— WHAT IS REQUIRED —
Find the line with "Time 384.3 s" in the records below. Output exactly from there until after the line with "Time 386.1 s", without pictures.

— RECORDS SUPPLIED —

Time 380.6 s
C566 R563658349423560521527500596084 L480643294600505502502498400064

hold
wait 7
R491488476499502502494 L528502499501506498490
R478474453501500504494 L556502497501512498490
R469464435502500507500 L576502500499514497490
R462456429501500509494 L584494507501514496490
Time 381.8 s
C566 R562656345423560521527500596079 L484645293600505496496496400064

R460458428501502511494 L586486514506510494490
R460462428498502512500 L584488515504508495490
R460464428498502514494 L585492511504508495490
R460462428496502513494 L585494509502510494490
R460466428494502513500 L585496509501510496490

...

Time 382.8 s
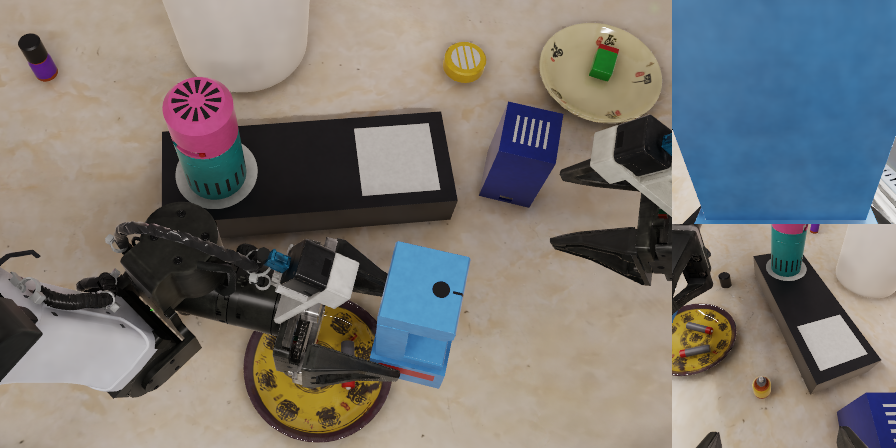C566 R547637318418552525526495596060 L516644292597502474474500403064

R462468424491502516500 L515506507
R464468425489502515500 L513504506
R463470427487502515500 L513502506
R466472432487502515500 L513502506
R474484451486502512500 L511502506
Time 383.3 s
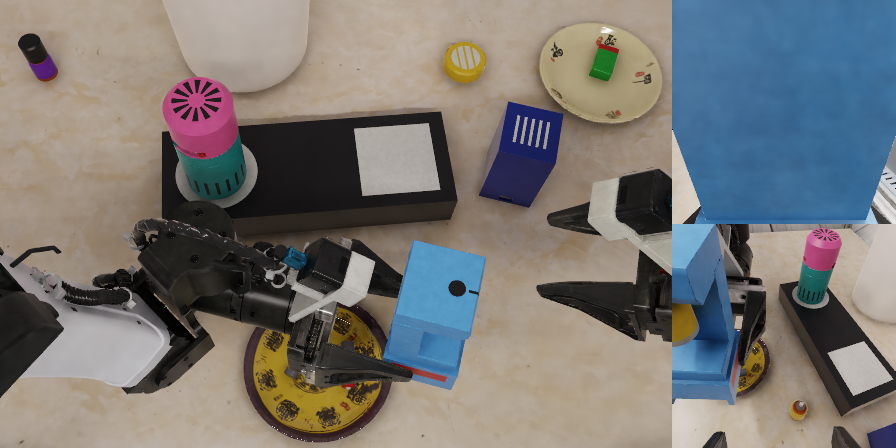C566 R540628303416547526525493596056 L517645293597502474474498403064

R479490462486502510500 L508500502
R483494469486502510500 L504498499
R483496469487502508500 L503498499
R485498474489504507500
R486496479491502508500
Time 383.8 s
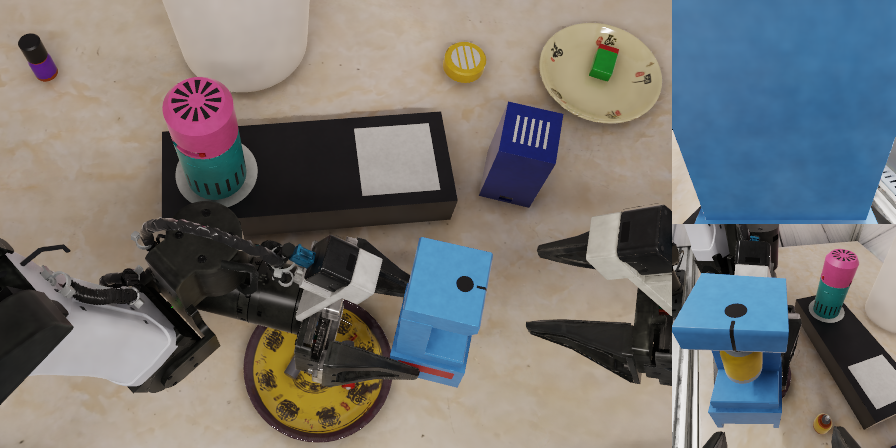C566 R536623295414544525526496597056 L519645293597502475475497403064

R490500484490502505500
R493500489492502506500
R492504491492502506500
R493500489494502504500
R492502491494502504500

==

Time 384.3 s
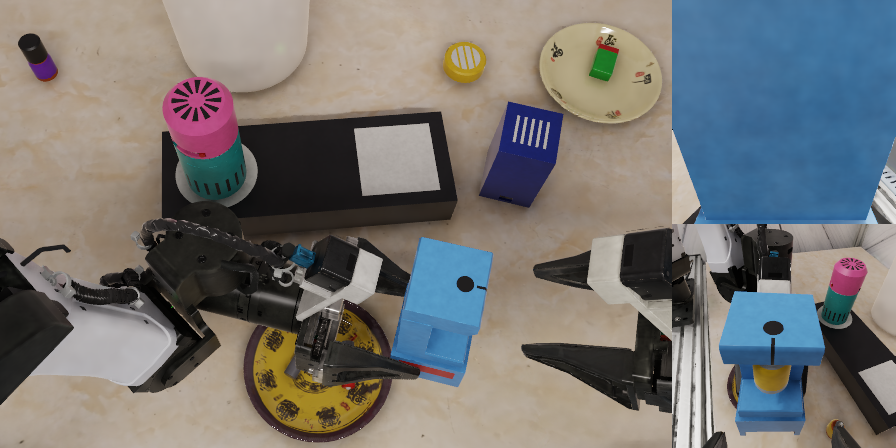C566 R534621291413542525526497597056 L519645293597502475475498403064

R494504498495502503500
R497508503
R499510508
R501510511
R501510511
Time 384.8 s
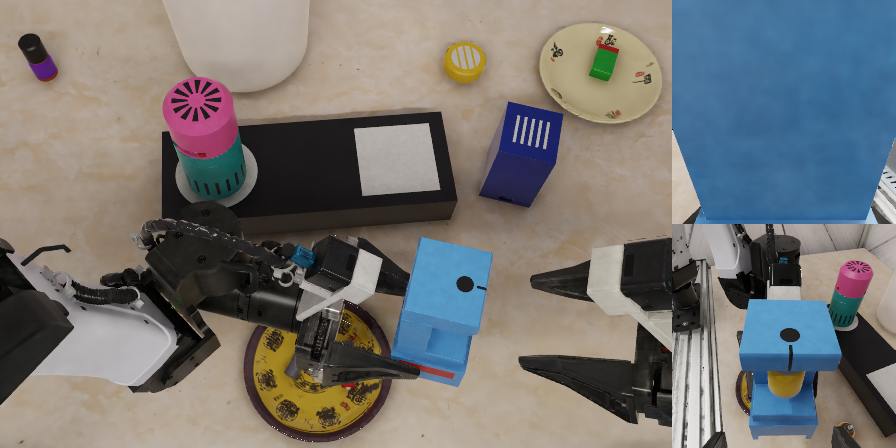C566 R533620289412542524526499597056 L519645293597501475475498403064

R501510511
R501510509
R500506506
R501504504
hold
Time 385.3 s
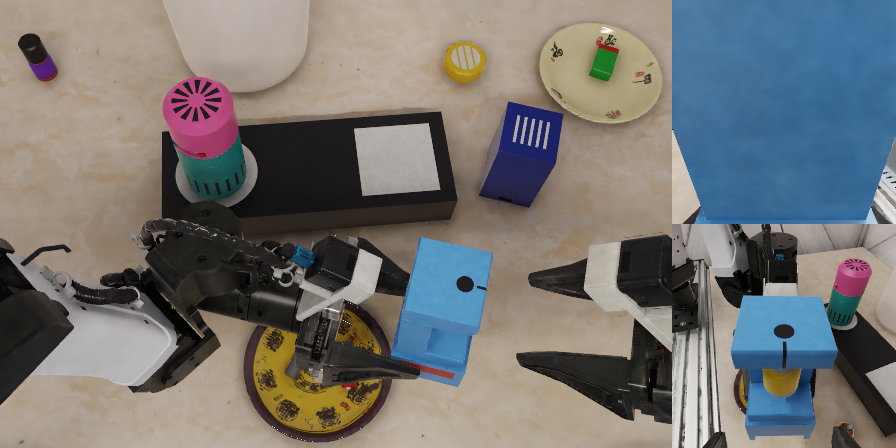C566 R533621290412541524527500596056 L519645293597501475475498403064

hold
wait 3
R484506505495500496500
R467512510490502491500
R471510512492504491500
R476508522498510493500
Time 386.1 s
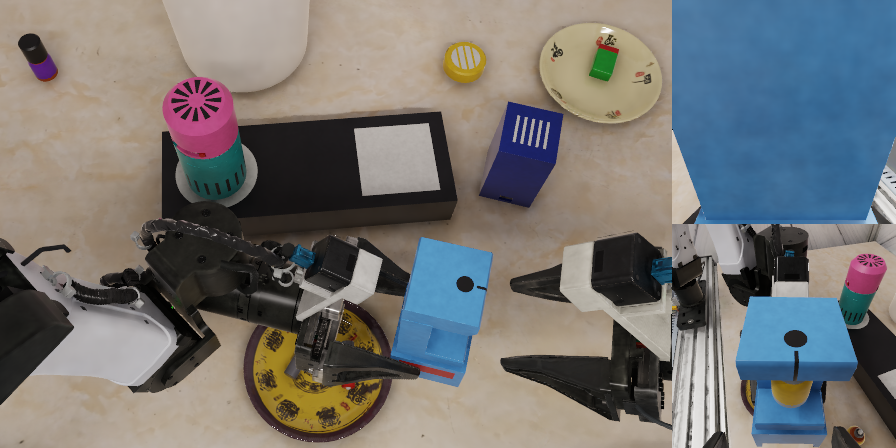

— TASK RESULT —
Time 384.3 s
C566 R534621291413542525526497597056 L519645293597502475475498403064

R494504498495502503500
R497508503
R499510508
R501510511
R501510511
Time 384.8 s
C566 R533620289412542524526499597056 L519645293597501475475498403064

R501510511
R501510509
R500506506
R501504504
hold
Time 385.3 s
C566 R533621290412541524527500596056 L519645293597501475475498403064

hold
wait 3
R484506505495500496500
R467512510490502491500
R471510512492504491500
R476508522498510493500
Time 386.1 s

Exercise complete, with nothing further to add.